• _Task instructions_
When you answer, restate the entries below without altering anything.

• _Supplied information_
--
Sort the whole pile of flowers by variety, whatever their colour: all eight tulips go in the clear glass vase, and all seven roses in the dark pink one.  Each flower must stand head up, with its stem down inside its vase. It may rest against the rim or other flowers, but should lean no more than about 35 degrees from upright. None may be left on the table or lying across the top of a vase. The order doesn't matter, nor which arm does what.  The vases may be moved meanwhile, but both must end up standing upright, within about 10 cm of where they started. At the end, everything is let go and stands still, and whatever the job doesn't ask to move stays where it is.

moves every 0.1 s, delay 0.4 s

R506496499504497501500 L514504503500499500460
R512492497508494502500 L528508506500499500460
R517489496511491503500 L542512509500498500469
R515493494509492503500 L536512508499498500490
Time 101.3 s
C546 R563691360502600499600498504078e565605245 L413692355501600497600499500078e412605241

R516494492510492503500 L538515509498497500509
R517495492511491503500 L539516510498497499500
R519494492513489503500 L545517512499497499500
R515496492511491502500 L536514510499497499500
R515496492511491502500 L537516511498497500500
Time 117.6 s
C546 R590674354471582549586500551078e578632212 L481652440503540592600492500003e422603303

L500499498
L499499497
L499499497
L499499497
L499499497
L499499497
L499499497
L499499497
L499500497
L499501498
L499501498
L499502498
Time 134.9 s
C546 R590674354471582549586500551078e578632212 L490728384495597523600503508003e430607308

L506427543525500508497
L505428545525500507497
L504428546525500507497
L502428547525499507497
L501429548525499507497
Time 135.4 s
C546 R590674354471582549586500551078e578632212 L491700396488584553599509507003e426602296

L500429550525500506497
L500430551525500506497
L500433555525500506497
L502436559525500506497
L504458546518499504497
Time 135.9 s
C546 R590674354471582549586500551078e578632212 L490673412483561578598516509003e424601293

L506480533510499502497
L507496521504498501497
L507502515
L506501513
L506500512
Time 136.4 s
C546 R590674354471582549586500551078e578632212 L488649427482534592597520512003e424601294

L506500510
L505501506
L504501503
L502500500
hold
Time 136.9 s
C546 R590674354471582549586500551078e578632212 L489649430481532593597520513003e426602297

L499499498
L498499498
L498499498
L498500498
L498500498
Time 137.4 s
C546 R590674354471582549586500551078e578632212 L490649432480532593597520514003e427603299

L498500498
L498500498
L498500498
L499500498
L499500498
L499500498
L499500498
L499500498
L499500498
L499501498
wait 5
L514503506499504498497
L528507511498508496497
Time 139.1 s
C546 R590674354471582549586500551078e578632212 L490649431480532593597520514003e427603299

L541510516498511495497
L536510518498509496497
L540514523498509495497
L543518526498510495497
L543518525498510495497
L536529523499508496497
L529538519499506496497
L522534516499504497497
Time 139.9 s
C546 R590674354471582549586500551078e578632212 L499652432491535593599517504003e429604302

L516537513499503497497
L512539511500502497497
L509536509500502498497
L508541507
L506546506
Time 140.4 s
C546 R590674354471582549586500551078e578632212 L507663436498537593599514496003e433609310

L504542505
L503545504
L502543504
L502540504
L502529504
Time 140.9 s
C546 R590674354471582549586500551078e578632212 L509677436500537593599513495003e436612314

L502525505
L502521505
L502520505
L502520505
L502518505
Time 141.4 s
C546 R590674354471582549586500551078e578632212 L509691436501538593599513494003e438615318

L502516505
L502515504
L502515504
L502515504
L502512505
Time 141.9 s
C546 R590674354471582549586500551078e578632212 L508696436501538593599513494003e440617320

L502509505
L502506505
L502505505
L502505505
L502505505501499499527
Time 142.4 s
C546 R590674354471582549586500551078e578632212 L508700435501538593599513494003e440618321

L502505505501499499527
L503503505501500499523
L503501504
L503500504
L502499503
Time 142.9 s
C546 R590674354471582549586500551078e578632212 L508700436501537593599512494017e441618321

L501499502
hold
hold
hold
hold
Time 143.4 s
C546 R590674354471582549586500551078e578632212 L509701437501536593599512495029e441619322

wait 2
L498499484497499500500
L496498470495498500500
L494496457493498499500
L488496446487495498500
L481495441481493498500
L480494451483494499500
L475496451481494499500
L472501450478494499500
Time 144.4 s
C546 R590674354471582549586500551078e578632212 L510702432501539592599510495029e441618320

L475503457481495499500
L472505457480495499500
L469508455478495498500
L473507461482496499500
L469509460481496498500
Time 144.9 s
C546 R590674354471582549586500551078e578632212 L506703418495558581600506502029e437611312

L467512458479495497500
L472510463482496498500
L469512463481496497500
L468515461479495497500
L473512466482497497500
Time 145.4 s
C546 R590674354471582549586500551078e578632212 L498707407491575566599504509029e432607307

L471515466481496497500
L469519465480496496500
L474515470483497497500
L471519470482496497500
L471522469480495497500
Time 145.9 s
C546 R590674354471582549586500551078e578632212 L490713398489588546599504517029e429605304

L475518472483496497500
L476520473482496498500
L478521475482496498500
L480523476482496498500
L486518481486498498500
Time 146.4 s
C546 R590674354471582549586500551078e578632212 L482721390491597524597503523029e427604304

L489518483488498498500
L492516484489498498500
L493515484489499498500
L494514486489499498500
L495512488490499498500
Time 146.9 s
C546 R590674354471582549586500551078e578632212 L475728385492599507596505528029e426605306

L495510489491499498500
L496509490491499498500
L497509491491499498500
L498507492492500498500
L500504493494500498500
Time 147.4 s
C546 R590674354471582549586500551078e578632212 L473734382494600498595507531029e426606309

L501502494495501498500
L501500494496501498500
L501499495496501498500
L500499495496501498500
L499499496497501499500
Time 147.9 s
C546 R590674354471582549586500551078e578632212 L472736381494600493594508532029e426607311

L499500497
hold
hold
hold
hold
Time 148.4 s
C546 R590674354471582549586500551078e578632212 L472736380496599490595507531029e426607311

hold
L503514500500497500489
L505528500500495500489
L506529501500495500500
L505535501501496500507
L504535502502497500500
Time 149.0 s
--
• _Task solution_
Sort the whole pile of flowers by variety, whatever their colour: all eight tulips go in the clear glass vase, and all seven roses in the dark pink one.  Each flower must stand head up, with its stem down inside its vase. It may rest against the rim or other flowers, but should lean no more than about 35 degrees from upright. None may be left on the table or lying across the top of a vase. The order doesn't matter, nor which arm does what.  The vases may be moved meanwhile, but both must end up standing upright, within about 10 cm of where they started. At the end, everything is let go and stands still, and whatever the job doesn't ask to move stays where it is.

moves every 0.1 s, delay 0.4 s

R506496499504497501500 L514504503500499500460
R512492497508494502500 L528508506500499500460
R517489496511491503500 L542512509500498500469
R515493494509492503500 L536512508499498500490
Time 101.3 s
C546 R563691360502600499600498504078e565605245 L413692355501600497600499500078e412605241

R516494492510492503500 L538515509498497500509
R517495492511491503500 L539516510498497499500
R519494492513489503500 L545517512499497499500
R515496492511491502500 L536514510499497499500
R515496492511491502500 L537516511498497500500
Time 117.6 s
C546 R590674354471582549586500551078e578632212 L481652440503540592600492500003e422603303

L500499498
L499499497
L499499497
L499499497
L499499497
L499499497
L499499497
L499499497
L499500497
L499501498
L499501498
L499502498
Time 134.9 s
C546 R590674354471582549586500551078e578632212 L490728384495597523600503508003e430607308

L506427543525500508497
L505428545525500507497
L504428546525500507497
L502428547525499507497
L501429548525499507497
Time 135.4 s
C546 R590674354471582549586500551078e578632212 L491700396488584553599509507003e426602296

L500429550525500506497
L500430551525500506497
L500433555525500506497
L502436559525500506497
L504458546518499504497
Time 135.9 s
C546 R590674354471582549586500551078e578632212 L490673412483561578598516509003e424601293

L506480533510499502497
L507496521504498501497
L507502515
L506501513
L506500512
Time 136.4 s
C546 R590674354471582549586500551078e578632212 L488649427482534592597520512003e424601294

L506500510
L505501506
L504501503
L502500500
hold
Time 136.9 s
C546 R590674354471582549586500551078e578632212 L489649430481532593597520513003e426602297

L499499498
L498499498
L498499498
L498500498
L498500498
Time 137.4 s
C546 R590674354471582549586500551078e578632212 L490649432480532593597520514003e427603299

L498500498
L498500498
L498500498
L499500498
L499500498
L499500498
L499500498
L499500498
L499500498
L499501498
wait 5
L514503506499504498497
L528507511498508496497
Time 139.1 s
C546 R590674354471582549586500551078e578632212 L490649431480532593597520514003e427603299

L541510516498511495497
L536510518498509496497
L540514523498509495497
L543518526498510495497
L543518525498510495497
L536529523499508496497
L529538519499506496497
L522534516499504497497
Time 139.9 s
C546 R590674354471582549586500551078e578632212 L499652432491535593599517504003e429604302

L516537513499503497497
L512539511500502497497
L509536509500502498497
L508541507
L506546506
Time 140.4 s
C546 R590674354471582549586500551078e578632212 L507663436498537593599514496003e433609310

L504542505
L503545504
L502543504
L502540504
L502529504
Time 140.9 s
C546 R590674354471582549586500551078e578632212 L509677436500537593599513495003e436612314

L502525505
L502521505
L502520505
L502520505
L502518505
Time 141.4 s
C546 R590674354471582549586500551078e578632212 L509691436501538593599513494003e438615318

L502516505
L502515504
L502515504
L502515504
L502512505
Time 141.9 s
C546 R590674354471582549586500551078e578632212 L508696436501538593599513494003e440617320

L502509505
L502506505
L502505505
L502505505
L502505505501499499527
Time 142.4 s
C546 R590674354471582549586500551078e578632212 L508700435501538593599513494003e440618321

L502505505501499499527
L503503505501500499523
L503501504
L503500504
L502499503
Time 142.9 s
C546 R590674354471582549586500551078e578632212 L508700436501537593599512494017e441618321

L501499502
hold
hold
hold
hold
Time 143.4 s
C546 R590674354471582549586500551078e578632212 L509701437501536593599512495029e441619322

wait 2
L498499484497499500500
L496498470495498500500
L494496457493498499500
L488496446487495498500
L481495441481493498500
L480494451483494499500
L475496451481494499500
L472501450478494499500
Time 144.4 s
C546 R590674354471582549586500551078e578632212 L510702432501539592599510495029e441618320

L475503457481495499500
L472505457480495499500
L469508455478495498500
L473507461482496499500
L469509460481496498500
Time 144.9 s
C546 R590674354471582549586500551078e578632212 L506703418495558581600506502029e437611312

L467512458479495497500
L472510463482496498500
L469512463481496497500
L468515461479495497500
L473512466482497497500
Time 145.4 s
C546 R590674354471582549586500551078e578632212 L498707407491575566599504509029e432607307

L471515466481496497500
L469519465480496496500
L474515470483497497500
L471519470482496497500
L471522469480495497500
Time 145.9 s
C546 R590674354471582549586500551078e578632212 L490713398489588546599504517029e429605304

L475518472483496497500
L476520473482496498500
L478521475482496498500
L480523476482496498500
L486518481486498498500
Time 146.4 s
C546 R590674354471582549586500551078e578632212 L482721390491597524597503523029e427604304

L489518483488498498500
L492516484489498498500
L493515484489499498500
L494514486489499498500
L495512488490499498500
Time 146.9 s
C546 R590674354471582549586500551078e578632212 L475728385492599507596505528029e426605306

L495510489491499498500
L496509490491499498500
L497509491491499498500
L498507492492500498500
L500504493494500498500
Time 147.4 s
C546 R590674354471582549586500551078e578632212 L473734382494600498595507531029e426606309

L501502494495501498500
L501500494496501498500
L501499495496501498500
L500499495496501498500
L499499496497501499500
Time 147.9 s
C546 R590674354471582549586500551078e578632212 L472736381494600493594508532029e426607311

L499500497
hold
hold
hold
hold
Time 148.4 s
C546 R590674354471582549586500551078e578632212 L472736380496599490595507531029e426607311

hold
L503514500500497500489
L505528500500495500489
L506529501500495500500
L505535501501496500507
L504535502502497500500
Time 149.0 s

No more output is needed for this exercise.